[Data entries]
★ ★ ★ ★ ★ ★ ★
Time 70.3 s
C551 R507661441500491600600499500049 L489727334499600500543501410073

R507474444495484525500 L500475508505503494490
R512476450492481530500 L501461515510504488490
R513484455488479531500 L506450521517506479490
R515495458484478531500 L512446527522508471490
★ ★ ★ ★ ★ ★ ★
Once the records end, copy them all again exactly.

Time 70.3 s
C551 R507661441500491600600499500049 L489727334499600500543501410073

R507474444495484525500 L500475508505503494490
R512476450492481530500 L501461515510504488490
R513484455488479531500 L506450521517506479490
R515495458484478531500 L512446527522508471490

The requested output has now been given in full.